O caso fez 'correr tinta' nos jornais, levou à publicação de vários livros e foi manchete nos jornais da época, em 1918-1919, quando a “gripe espanhola” ceifava vidas e a Grande Guerra preocupava uma República ainda recente.
Para Manuel Claro, Maria Adelaide, rica herdeira do Diário de Notícias e muito estimada nos círculos literários e mundanos da capital, "foi a mulher da sua vida".
O motorista, referiu Manuela Gonzaga, podia ter refeito a sua vida no Brasil, "onde tinha familiares abastados", mas recusou, "por amor a ela, pois estava interditada e não o poderia acompanhar".
"Ele esteve preso quatro anos e, depois, voltou para ela que aliás o visitou [na prisão] disfarçada de lavadeira", contou a autora.
"Esta é uma verdadeira paixão, ele foi-lhe sempre fiel, apesar dos obstáculos, e ela não era uma menina, foi sempre envelhecendo e não tinha já fortuna", enfatizou.
A senhora de São Vicente, como era citada Maria Adelaide, "a dado passo e para todo o país, era bem claro que nada tinha de louca".
O título "Doida não e não!" tem origem numa argumentação de Maria Adelaide Coelho de Cunha, contra o marido, Alfredo da Cunha, que defendia a declaração de insanidade da mulher, em vésperas de ser dado como herdeiro do sogro, Eduardo Coelho, proprietário do Diário de Notícias.
O livro resulta de cerca de dois anos de investigação, da análise de "centenas de pastas", designadamente, pelo acesso que foi facilitado à biblioteca do palácio pelos atuais proprietários que nada têm a ver com Maria Adelaide ou o seu primeiro marido.
"A própria Maria Adelaide escreveu dois livros, publicou crónicas, o marido respondeu... Li relatórios médicos, cartas e até pequenos apontamentos domésticos", explicou a autora.
A sua preocupação foi "enquadrar, na época, Maria Adelaide". "Esta não é a história de uma mulher, é uma história de vários homens, de uma sociedade, de uma época", acrescentou.
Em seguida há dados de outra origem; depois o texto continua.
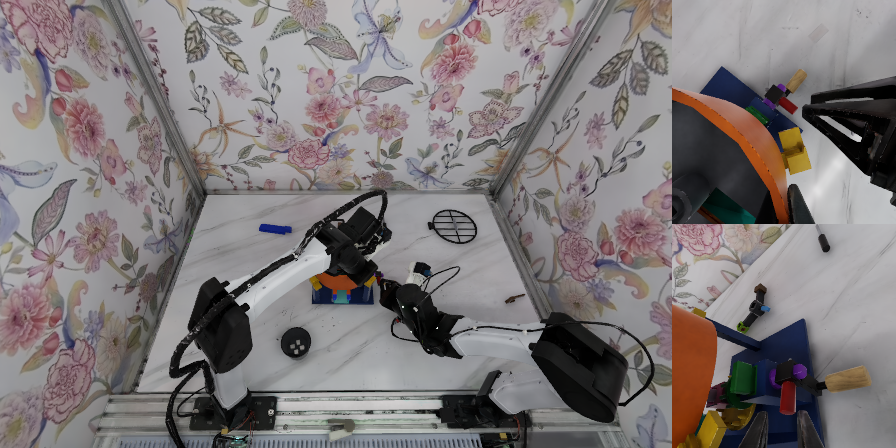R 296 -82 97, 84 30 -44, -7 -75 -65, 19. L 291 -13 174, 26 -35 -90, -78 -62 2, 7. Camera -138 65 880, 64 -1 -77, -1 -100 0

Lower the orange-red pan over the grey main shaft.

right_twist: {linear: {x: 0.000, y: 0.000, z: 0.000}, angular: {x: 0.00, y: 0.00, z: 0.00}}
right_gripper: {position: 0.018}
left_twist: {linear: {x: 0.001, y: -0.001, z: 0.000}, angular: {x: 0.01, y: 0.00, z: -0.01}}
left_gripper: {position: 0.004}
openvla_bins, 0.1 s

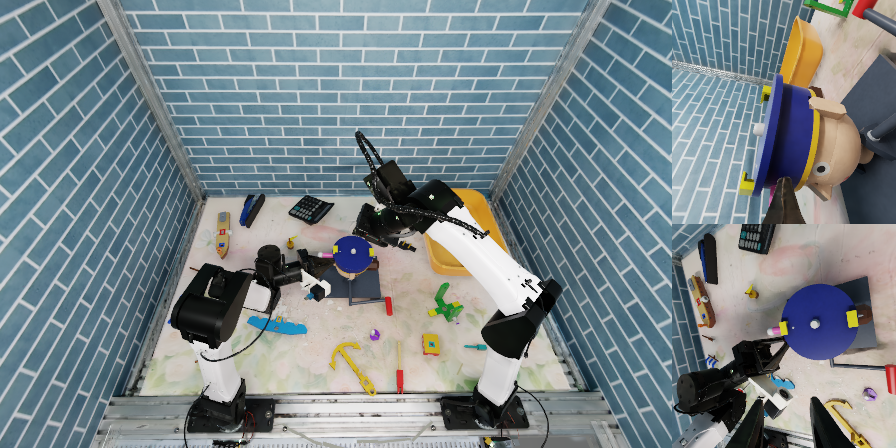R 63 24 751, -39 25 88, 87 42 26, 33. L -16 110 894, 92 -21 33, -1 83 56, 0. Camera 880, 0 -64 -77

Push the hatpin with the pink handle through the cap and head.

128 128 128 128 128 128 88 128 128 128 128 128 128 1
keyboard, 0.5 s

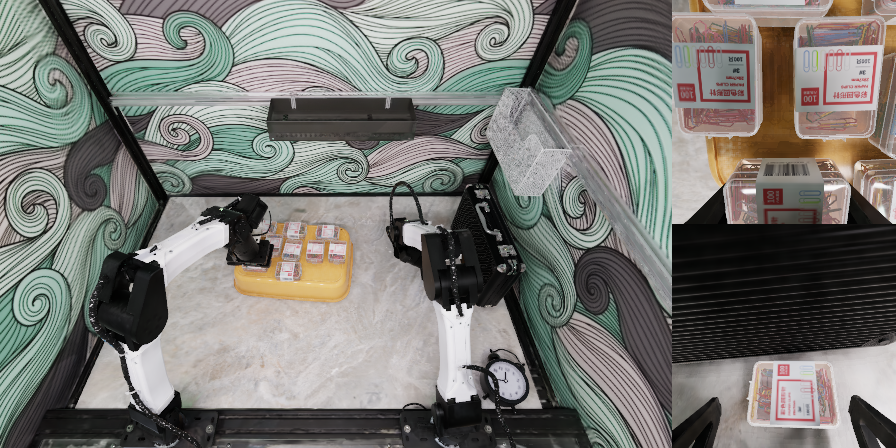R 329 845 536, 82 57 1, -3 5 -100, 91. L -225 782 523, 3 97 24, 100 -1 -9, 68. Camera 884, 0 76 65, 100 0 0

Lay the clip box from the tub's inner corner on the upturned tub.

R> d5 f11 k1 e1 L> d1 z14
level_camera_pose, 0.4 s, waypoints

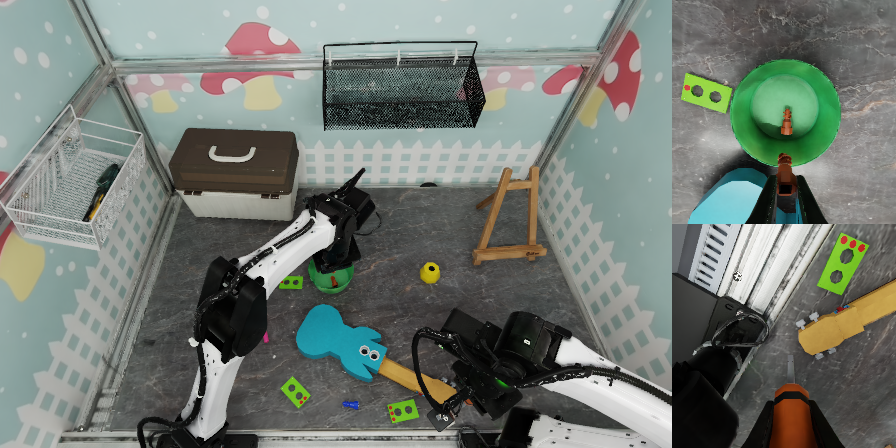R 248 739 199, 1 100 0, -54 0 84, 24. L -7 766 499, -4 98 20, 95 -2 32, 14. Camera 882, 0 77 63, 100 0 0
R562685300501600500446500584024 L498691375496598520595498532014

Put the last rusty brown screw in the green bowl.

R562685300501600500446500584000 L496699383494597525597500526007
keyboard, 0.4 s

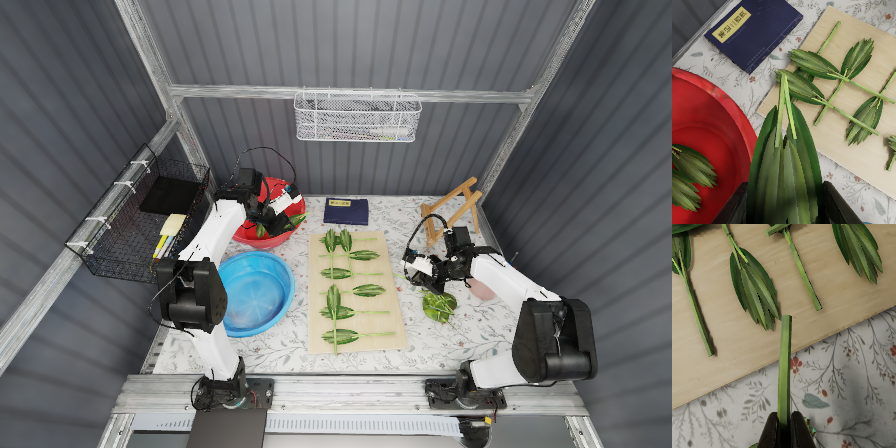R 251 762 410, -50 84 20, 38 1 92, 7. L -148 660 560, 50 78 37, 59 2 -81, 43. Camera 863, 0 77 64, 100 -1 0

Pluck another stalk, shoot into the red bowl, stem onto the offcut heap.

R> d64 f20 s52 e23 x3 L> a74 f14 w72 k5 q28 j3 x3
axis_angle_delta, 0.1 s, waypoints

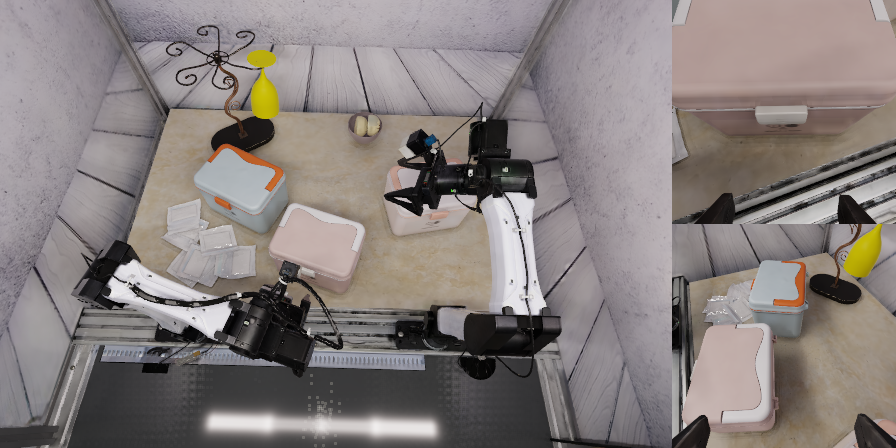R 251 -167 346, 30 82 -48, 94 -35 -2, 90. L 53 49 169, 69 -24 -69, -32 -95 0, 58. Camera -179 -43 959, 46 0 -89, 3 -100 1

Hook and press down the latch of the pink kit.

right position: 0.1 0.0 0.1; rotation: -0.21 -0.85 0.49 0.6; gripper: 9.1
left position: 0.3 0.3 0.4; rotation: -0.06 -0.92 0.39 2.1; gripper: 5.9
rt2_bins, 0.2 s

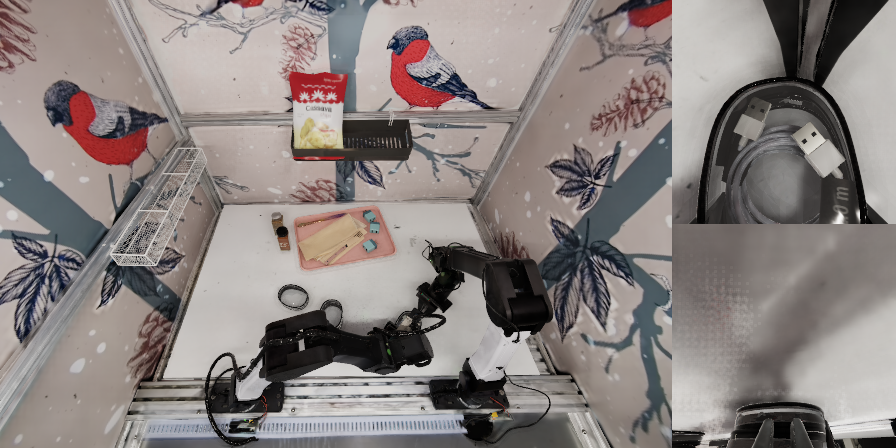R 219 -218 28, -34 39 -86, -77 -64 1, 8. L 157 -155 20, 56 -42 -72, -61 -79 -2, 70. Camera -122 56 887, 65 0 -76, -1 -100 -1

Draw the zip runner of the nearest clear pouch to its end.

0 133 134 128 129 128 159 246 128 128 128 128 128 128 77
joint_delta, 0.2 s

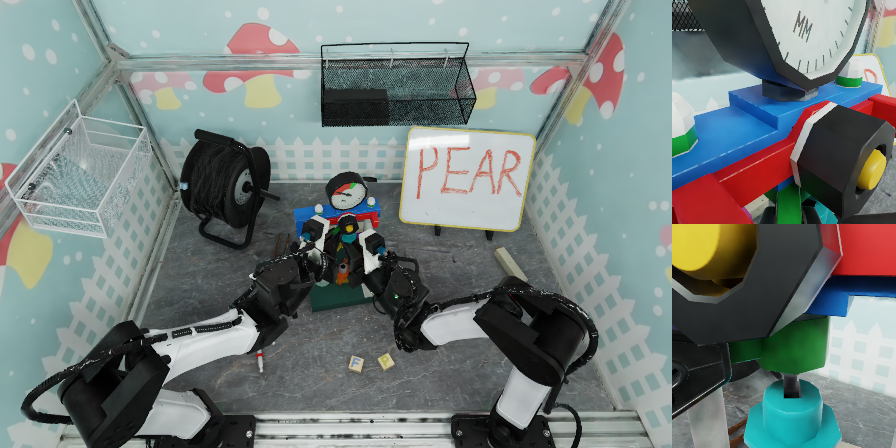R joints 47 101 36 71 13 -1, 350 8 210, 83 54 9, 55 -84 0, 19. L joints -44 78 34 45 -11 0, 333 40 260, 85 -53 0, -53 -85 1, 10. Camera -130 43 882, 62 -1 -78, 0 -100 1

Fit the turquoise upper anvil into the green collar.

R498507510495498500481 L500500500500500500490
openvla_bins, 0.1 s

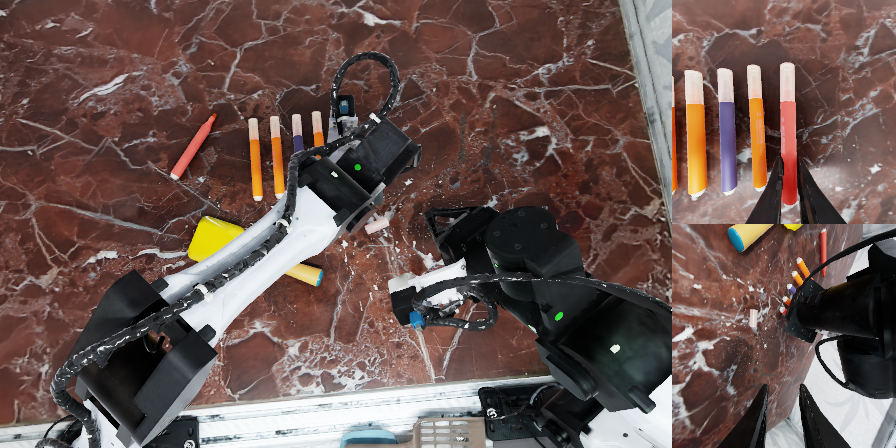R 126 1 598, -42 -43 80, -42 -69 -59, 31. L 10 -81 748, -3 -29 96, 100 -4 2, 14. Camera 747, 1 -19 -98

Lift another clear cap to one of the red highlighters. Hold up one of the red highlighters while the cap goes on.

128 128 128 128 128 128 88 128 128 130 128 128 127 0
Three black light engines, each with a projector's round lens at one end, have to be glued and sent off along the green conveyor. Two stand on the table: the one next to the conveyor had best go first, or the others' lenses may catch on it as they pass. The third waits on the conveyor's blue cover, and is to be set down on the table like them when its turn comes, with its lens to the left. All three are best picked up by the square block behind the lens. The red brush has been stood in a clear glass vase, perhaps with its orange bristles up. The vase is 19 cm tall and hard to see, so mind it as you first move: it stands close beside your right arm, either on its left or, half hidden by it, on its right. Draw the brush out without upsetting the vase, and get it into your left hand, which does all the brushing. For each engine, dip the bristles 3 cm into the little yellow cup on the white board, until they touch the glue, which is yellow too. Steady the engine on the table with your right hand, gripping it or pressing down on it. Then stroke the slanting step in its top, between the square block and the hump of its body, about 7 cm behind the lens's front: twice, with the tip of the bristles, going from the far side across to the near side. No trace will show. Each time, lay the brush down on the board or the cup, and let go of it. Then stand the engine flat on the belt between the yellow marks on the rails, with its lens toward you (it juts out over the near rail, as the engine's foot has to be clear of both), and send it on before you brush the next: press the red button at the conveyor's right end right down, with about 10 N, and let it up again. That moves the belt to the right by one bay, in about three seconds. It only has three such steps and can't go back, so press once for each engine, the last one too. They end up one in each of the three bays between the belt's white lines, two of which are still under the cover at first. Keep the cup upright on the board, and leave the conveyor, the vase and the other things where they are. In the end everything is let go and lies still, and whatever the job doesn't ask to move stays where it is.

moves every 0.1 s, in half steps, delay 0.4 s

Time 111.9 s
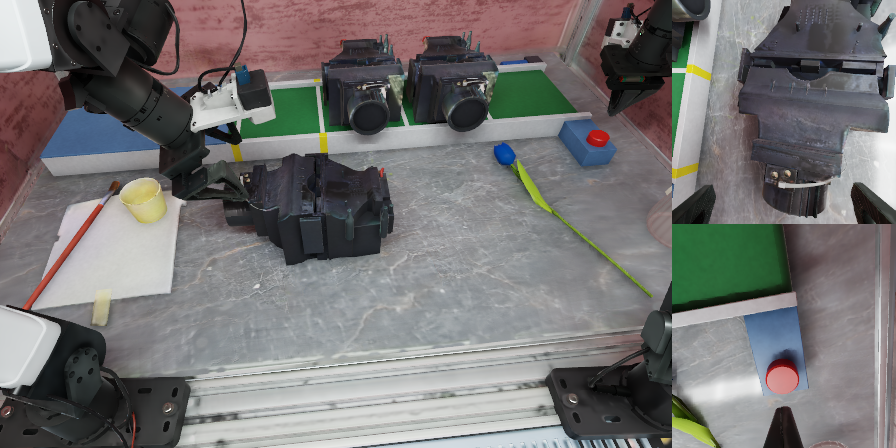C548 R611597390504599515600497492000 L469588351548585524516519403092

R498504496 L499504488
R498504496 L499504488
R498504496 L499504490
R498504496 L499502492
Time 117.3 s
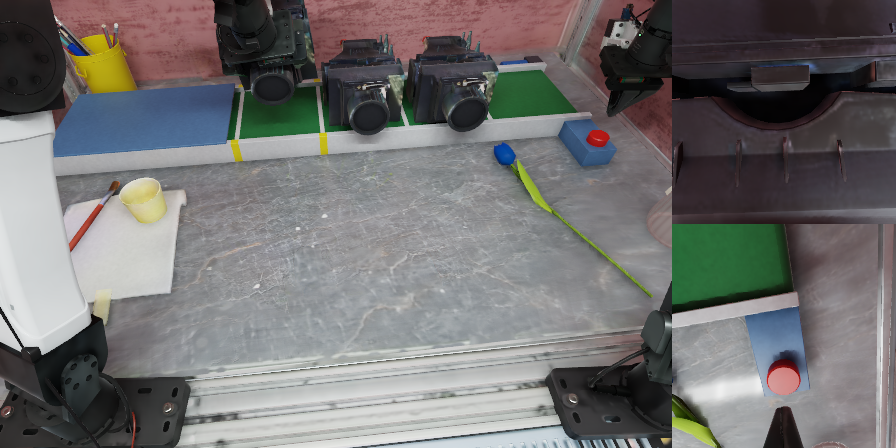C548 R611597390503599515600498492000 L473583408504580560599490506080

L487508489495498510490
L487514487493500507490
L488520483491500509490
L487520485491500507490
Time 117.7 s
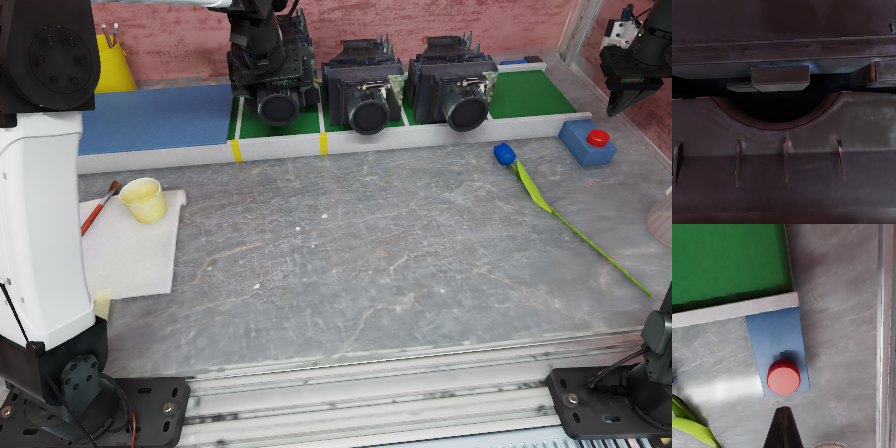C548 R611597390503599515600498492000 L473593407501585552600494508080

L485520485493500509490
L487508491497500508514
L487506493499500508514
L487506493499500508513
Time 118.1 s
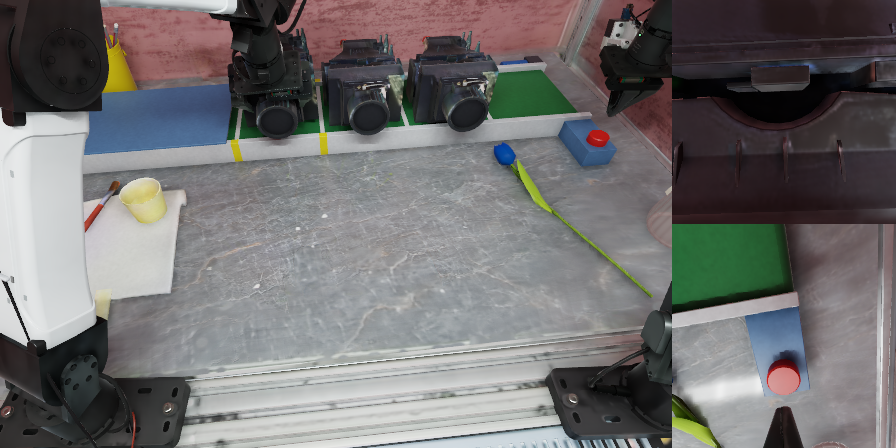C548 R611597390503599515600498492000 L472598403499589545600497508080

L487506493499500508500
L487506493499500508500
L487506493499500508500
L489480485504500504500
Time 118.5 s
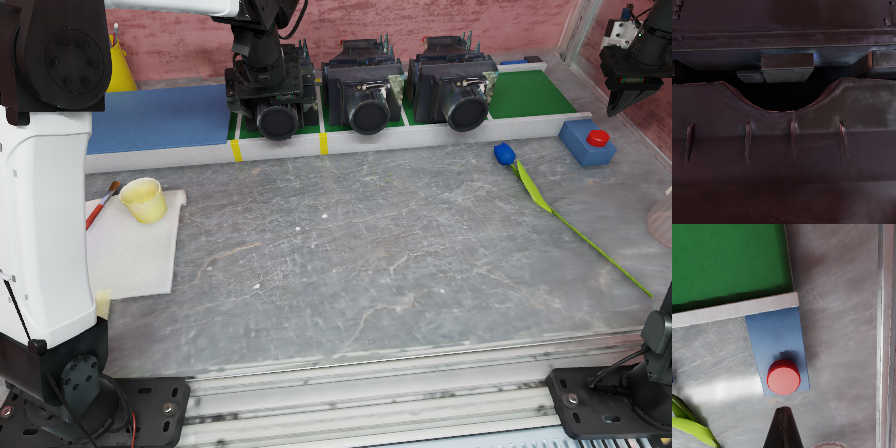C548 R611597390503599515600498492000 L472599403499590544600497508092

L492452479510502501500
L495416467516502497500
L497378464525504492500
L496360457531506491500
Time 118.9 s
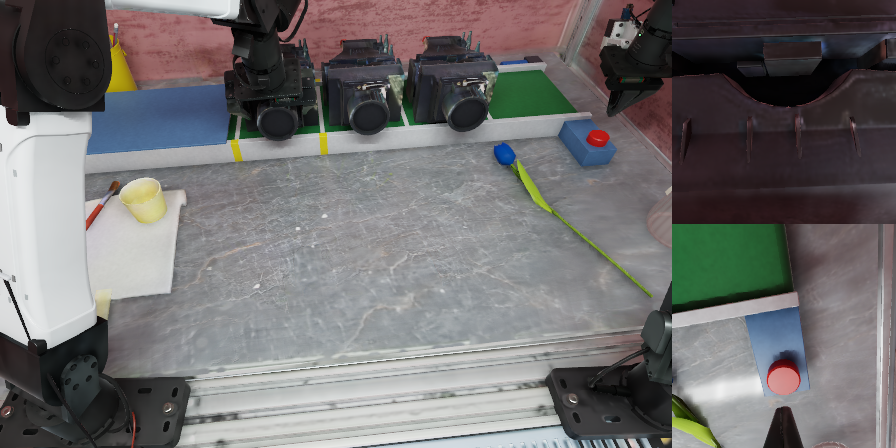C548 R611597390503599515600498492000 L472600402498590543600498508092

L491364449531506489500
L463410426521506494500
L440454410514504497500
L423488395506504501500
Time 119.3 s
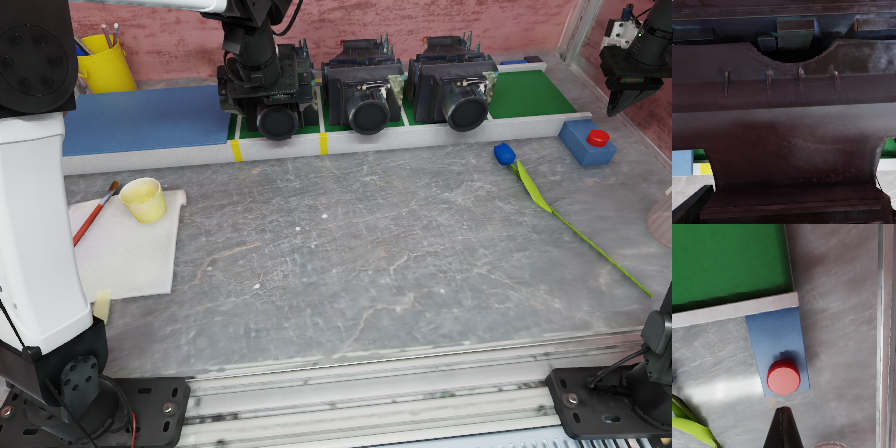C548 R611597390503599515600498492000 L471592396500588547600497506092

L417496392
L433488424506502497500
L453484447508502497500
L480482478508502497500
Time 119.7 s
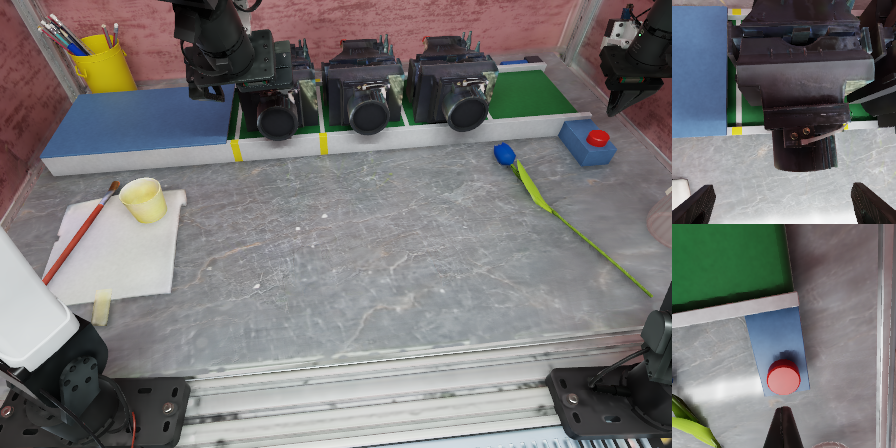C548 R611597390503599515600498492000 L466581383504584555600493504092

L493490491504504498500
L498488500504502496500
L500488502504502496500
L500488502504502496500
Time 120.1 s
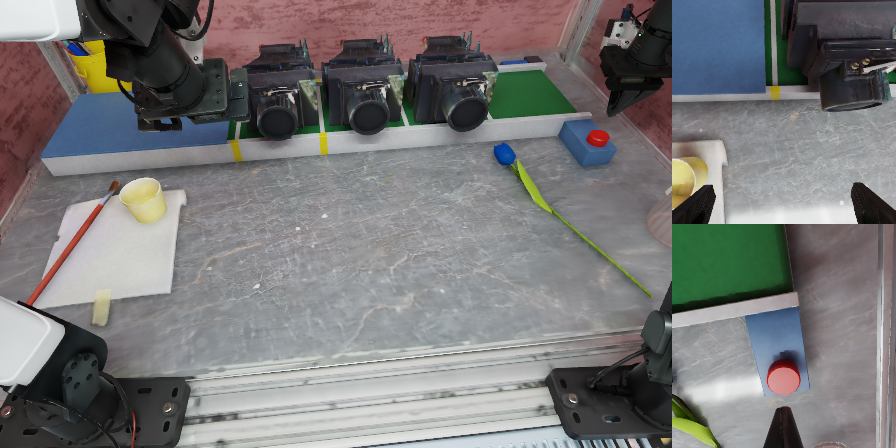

O caso envolveu toda sociedade, incluindo nomes de referência como João Azevedo das Neves, Egas Moniz, Sobral Cid, Júlio de Matos, Leonardo Coimbra, Lourdes Feyo.
"Havia que equacionar esta realidade: Que senhora é esta que, de repente, em 1918, e após 28 anos de um casamento feliz, troca de roupa e vai para uma aldeola perdida por amor a um jovem de 26 anos?", perguntou.
"Este romance abalou a sociedade portuguesa e procurei trazê-lo aos dias de hoje, num discurso fluente que não fosse maçador e que levasse as pessoas a acompanhar a vida dela", disse.
Para autora, o seu livro de 400 páginas é "uma janela aberta sobre o quotidiano da primeira metade do século XX".
A obra também será apresentada no dia 28 de fevereiro, pelas 18:00, no Porto, no Centro Hospitalar Conde de Ferreira, onde Maria Adelaide foi internada. A sessão conta com o psiquiatra Adrían Gramary, com Aida Suárez Gutierrez, da Confraria Vermelha-Livraria de Mulheres, e com Sofia Teixeira, do blogue Bran Morrighan.